UCSC Genomics Text Indexing

The problem

Researchers spend an increasing amount of time trying to locate articles that relate to their topic of interest. Many biomedical researchers work on given part of a chromosome and have to switch between a genome browser and literature search engines very often. For these users, we have developed a targeted search engine, built into the UCSC Genome Browser.

Background: Spatial internet search engines

Map-based internet search engines like Yahoo/Bing/Google Maps rely on a process called "geocoding". In short, they search all pages of the internet for text that includes an address. They resolve them to GPS coordinates and place them on satellite maps of the earth. On a map, you can navigate webpages of businesses (e.g. restaurants) written in any language in your geographical area in a more intuitive way than with a keyword search.

"Genocoding" scientific articles

Our project is running a software that searches for references to chromosomal locations in scientific articles. We show the results on the UCSC genome browser, which biomedical researchers use like a map to navigate the human chromosomes.

The following image on the homepage of our original project text2genome explains this with a DNA sequence:

Here, the software found a DNA sequence in a text and mapped it to a location on chromosome 5. Just like Yahoo/Google/Bing Maps, the software has found two words that represent an "address" (the DNA sequence). They are put at the right place on the genome browser's graphical map of a chromosome.

Just like street addresses, there are multiple ways to refer to a chromosomal location. DNA sequences are only one of them. Depending on the context and the experiment, authors use various other forms:

Cytogenetic band names (like 17p13.1)
Gene symbols (e.g. TP53)
RefSeq Transcript identifiers (e.g. NM_001126113) or Ensembl ENST00000269305
SNP Mutation identifiers, e.g. rs2909430

The five examples are all located on the same region on chromosome 17. They describe various ranges around the TP53 cancer gene. The last identifier, rs2909430, relates to only one single nucleotide of the human genome.

This means that in order to find the effects of a deletion on a chromosome, users have to go through search engines trying various identifiers, just like looking for an address with a normal Google Web Search.

When we have run our genocoding software, articles are linked on the genome browser like this:

The first line show two genes, KKLN and PTEN. The second line highlights all mutations in databases in this area, most of them have never been mentioned in a paper.
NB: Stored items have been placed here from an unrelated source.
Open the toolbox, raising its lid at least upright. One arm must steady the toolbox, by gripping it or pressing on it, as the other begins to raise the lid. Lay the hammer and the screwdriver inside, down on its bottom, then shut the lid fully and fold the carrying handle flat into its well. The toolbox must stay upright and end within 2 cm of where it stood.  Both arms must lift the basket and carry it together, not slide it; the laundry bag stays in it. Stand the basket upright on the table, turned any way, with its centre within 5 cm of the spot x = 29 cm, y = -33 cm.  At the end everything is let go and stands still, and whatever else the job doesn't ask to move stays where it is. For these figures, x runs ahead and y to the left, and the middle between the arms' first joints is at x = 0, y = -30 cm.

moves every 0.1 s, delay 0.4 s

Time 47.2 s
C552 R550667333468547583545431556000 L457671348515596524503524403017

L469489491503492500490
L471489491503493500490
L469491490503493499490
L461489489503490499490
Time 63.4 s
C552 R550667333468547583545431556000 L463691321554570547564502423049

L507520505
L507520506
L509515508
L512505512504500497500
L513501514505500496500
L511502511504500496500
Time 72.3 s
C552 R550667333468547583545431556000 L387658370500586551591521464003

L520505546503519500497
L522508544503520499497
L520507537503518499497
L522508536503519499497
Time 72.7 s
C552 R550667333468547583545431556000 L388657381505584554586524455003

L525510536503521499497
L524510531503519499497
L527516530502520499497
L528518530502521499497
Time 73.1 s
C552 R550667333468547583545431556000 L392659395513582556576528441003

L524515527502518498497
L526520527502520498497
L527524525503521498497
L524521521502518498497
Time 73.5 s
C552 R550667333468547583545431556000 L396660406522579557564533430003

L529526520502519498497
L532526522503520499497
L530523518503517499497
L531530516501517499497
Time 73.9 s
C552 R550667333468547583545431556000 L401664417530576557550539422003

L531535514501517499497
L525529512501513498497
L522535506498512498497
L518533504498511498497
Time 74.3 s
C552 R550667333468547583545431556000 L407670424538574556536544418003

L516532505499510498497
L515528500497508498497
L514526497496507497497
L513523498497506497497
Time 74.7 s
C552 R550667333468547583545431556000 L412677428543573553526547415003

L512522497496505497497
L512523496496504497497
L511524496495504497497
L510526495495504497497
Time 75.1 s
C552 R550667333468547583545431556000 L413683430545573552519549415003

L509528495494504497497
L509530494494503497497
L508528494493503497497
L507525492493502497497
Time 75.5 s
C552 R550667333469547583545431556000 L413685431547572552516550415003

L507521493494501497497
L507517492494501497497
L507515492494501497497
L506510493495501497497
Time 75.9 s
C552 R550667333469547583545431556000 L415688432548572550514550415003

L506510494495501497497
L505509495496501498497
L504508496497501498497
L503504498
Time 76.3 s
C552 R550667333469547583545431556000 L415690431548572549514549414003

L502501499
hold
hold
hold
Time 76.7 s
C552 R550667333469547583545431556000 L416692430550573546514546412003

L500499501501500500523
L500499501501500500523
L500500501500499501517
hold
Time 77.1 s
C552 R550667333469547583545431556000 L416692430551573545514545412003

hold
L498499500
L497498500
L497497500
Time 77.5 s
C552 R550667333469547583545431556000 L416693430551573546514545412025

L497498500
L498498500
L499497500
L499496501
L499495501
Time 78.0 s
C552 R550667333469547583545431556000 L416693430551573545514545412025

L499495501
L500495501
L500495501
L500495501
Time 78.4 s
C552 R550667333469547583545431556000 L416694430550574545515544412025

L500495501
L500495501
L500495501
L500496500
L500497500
Underneath, you can see the results of the literature mapping.

Users can immediately see that most authors focussed on the right-hand part of the gene. In a separate line, you can see that the gene PTEN has been mentioned very often, in more than 9912 articles in the literature, while its immediate neighbor KKLN has been mentioned only six times.

Of more than 100 known mutations in this genomic region, only nine have been mentioned. Users can now click on all these highlighted features and get redirected to the title, snippet and the authors of the article, with a direct link to the fulltext article on the publisher's webpage.

Here is an example click on one of the mutations:

Highlighted is a snippet around the mention, similar to what Google Scholar shows:

Note that to find this hit with a search engine like Google Scholar or Bing Academic alone, one would have to go through all the thousands of articles that mentioned the gene PTEN or alternatively search for all mutation identifiers in this genomic region of PTEN, of which there are at least 100.

What our software does

It requests Medline entries for a journal, downloads a PDF from the publishers' server (not more than 3 per minute)
It converts the PDF (or Microsoft Office, XML, etc) to text
The text is searched for these genomic identifiers:

Species names from NCBI Taxonomy
Official HGNC Gene symbols from genenames.org
Cytogenetic Bands (simplified version of the ISCN standard)
SNP Mutation identifiers (currently only dbSNP identifiers, planned: synonyms)
(planned: STS marker names from NCBI UniSTS)
DNA and protein sequences (details see below)

For all but the last category, the article and snippet are linked from the genome browser at the respective genomic location

For DNA and protein sequences, finding the right location involves many steps that are CPU-intensive and are run on our genomics compute cluster. We have described them earlier in an article in the journal Bioinformatics.

Summary

Our software links articles from the genomic locations that they discuss, in a more comprehensive way than normal keyword searches. We believe this provides benefits to the biomedical research community and to the publishing industry alike.